La sinensétine, une autre substance anabolique provenant des agrumes

agrumes-mandarineIl est de plus en plus évident que les extraits d’oranges ou d’autres agrumes présentent des propriétés intéressantes pour nos muscles. Nous avions précédemment écrit un article sur l’effet anabolique des liminoïdes obacunone et nomiline. Elles stimulent la croissance musculaire en interagissant avec le récepteur d’acide biliaire TGR5. Aujourd’hui, nous vous proposons d’étudier une autre substance aux propriétés anabolisantes des agrumes. Son nom est la sinensétine.

La sinensétine des agrumes

La sinensétine est un flavonoïde comportant pas moins de 5 groupes méthoxy. Note EM: (groupe méthyle + oxygène, OCH3). Nous retrouvons davantage de ces flavonoïdes dans les agrumes, comme la nobiletine et la tangéritine. Ces substances ont probablement une plus grande biodisponibilité que les autres flavonoïdes dépourvus de groupes méthoxy.

sinensetine

L’étude sud-coréenne sur animal

Des chercheurs sud-coréens de l’Université nationale de Gyeongsang ont réalisé des expériences in vitro avec des tissus musculaires de jeunes rats de 6 semaines et des tissus de rats d’un an. Les animaux testés les plus âgés avaient beaucoup moins de tissus musculaires que les jeunes animaux testés.

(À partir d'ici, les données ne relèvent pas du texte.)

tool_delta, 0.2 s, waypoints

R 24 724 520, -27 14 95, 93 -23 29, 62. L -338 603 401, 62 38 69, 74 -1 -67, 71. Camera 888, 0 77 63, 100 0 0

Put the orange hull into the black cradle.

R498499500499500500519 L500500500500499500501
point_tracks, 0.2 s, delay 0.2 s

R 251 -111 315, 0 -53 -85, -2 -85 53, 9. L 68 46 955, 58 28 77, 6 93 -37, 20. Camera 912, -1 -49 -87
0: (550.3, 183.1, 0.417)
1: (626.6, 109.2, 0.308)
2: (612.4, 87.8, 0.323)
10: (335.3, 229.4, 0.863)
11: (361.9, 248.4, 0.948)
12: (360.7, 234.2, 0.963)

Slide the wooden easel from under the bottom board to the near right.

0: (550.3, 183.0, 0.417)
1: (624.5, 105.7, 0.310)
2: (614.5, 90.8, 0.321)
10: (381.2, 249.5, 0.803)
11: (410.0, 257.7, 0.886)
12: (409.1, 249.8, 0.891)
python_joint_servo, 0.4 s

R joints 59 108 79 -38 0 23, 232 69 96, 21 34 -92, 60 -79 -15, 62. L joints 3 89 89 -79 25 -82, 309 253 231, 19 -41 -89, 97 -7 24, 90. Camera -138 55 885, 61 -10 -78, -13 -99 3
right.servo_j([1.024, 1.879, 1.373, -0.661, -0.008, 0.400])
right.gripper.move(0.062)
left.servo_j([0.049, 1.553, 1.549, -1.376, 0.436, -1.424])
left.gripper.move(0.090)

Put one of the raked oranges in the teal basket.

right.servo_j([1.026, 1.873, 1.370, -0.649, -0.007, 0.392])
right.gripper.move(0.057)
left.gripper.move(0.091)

Les résultats de l’étude sur la sinensétine

Les chercheurs ont extrait de jeunes cellules musculaires des tissus musculaires et leur ont permis de former des fibres musculaires. Les cellules des jeunes rats ont synthétisé des fibres plus grandes – pour être plus précis : des myotubes – que celles des rats plus âgés. Mais cette différence a disparu lorsque les chercheurs ont exposé les cellules musculaires plus âgées à la sinensétine. Ces résultats sont exposés ci-dessous.

sinensetine-muscle

Le tableau ci-dessus montre comment la sinensétine stimule in vitro le développement des muscles dans les cellules musculaires âgées. Le flavonoïde polyméthoxy a augmenté la production des molécules de signalisation anaboliques myoD et myogénine. Les Coréens pensent que la sinensétine supprime la production de protéines inflammatoires dans les tissus musculaires plus anciens. En conséquence, les cellules musculaires seraient à même de produire davantage de molécules de signalisation anaboliques.

Conclusion

“Ces résultats suggèrent que le traitement à la sinensétine pourrait avoir un effet puissant sur la prévention de la sarcopénie liée à l’âge en augmentant les niveaux de protéines myoD et myogénine et qu’une étude plus détaillée aidera à valider l’implication de l’inflammation”, écrivent les Coréens.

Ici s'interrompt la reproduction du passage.